4. Then use these critical values in your analysis.

While this can make sense when working with functions of the data (i.e., statistics) it does not work when applied to the original data themselves. As Shewhart points out, we will never have enough data to uniquely identify a specific probability model. Probability models are limiting functions for infinite sequences, and therefore, they can never be said to apply to any finite portion of that sequence. This is why any assumption of a probability model is just that—an unverifiable assumption. Shewhart goes on to say that even if we did assume a probability model, we still would not know the mean or the variance of that model.

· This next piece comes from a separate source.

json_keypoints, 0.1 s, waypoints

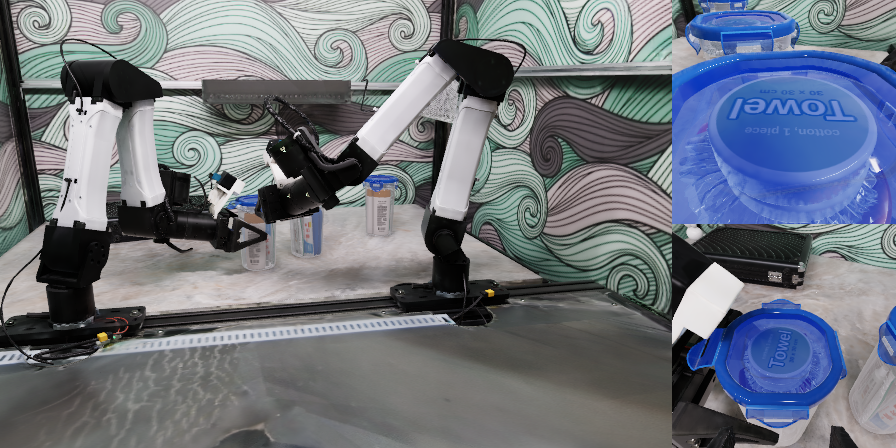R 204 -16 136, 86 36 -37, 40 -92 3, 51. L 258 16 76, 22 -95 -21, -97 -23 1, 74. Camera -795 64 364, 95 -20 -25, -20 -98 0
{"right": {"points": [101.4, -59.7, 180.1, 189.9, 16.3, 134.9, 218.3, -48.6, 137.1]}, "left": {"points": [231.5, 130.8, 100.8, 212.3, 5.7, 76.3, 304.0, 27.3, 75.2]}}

So what are we to do when we try to analyze data? Shewhart suggests a different approach for the analysis of original data. Shewhart’s approach also consists of four steps: (1) Choose some generic critical values for which (2) the risk of a false alarm will be reasonably small (3) regardless of what probability model we might choose, and (4) use these generic critical values in our analysis. This approach changes what is fixed and what is allowed to vary. With the statistical approach the alpha-level is fixed, and the critical values vary to match the specific probability model. With Shewhart’s approach it is the critical values that are fixed and the alpha-level that is allowed to vary. This reversal of the statistical approach is what makes Shewhart’s approach so hard for those with statistical training to understand.

Shewhart’s generic solution to the problem of how to analyze a stream of data was to use three-sigma limits. These limits have been used around the world for more than 70 years and they have been thoroughly proven. They strike a reasonable balance between the economic consequences of the twin errors of failing to detect signals and having false alarms. Three-sigma limits have been proven to work, and this is a fact of life, not a matter of opinion. To quote a note penciled into one of my books by W. Edwards Deming, “This means that even wide departures from normality will have virtually no effect upon the way the control chart functions.”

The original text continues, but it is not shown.